The state, which is and which must be an economic power that in its defense of the ruling classes it may be furnished with means to repress, to govern, to administer and to make war, creates in a direct or an indirect manner an aggregation of new and particular interests, which necessarily react upon society. Thus the state, by the fact that it has arisen and that it maintains itself as a guaranty of the social antitheses, which are a consequence of economic differentiations, creates around itself a circle of persons interested directly in its existence.

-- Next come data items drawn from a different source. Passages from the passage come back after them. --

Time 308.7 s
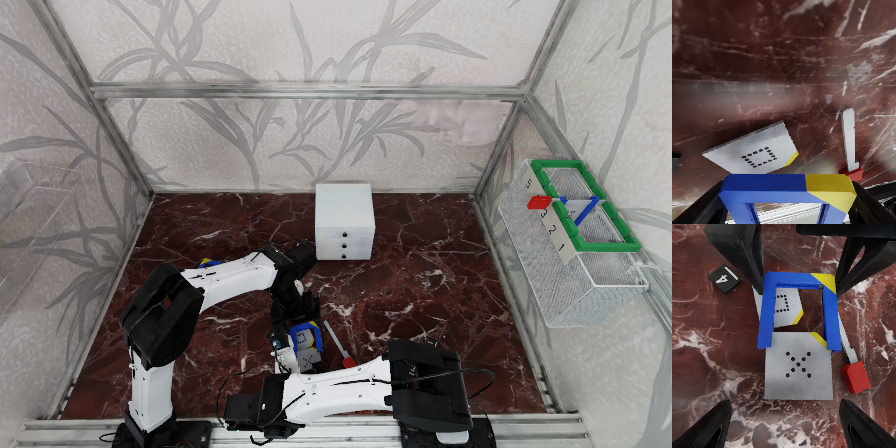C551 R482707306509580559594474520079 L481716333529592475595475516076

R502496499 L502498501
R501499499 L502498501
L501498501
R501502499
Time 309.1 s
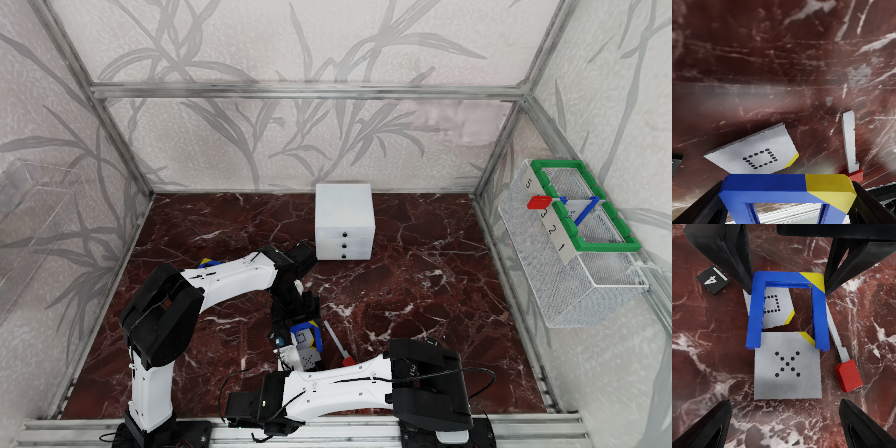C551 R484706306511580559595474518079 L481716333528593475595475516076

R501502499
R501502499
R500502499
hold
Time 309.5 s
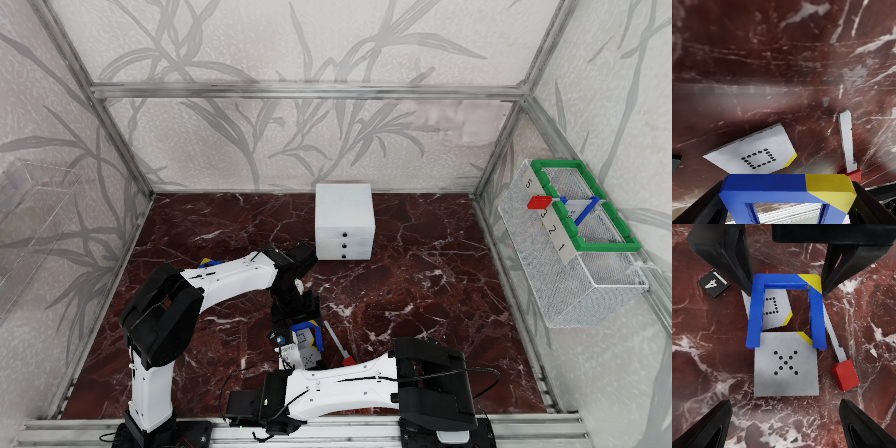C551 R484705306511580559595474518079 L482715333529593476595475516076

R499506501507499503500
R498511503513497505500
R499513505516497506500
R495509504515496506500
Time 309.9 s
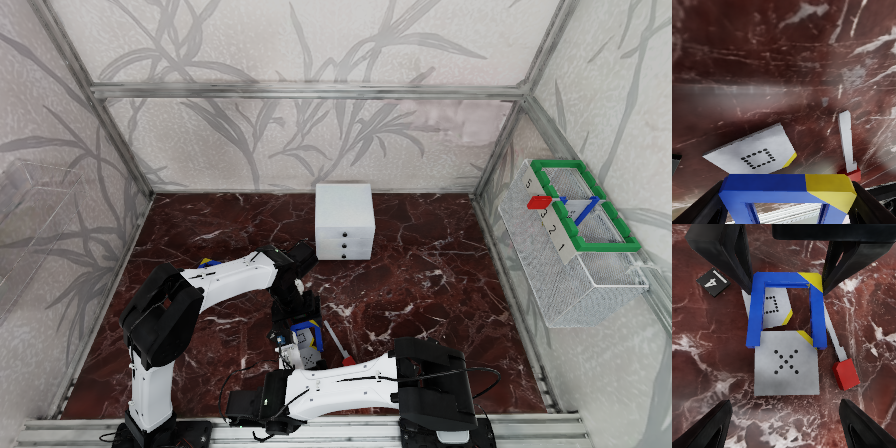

Two consequences follow therefrom. As society is not a homogeneous whole, but a body of specialized articulations, or, rather, a multiform complexus of objects and interests, it happens that sometimes the directors of the state seek to isolate themselves, and by this isolation they oppose themselves to the whole of society, and then, in the second place, it happens that organs and functions, created first for the advantage of all, end by no longer serving any interest but those of groups, and permit abuses of power on the part of coteries and camorras. Thence arise aristocracies and hierarchies born from the use of the public power, thence arise dynasties; in the light of simple logic these formations appear wholly irrational.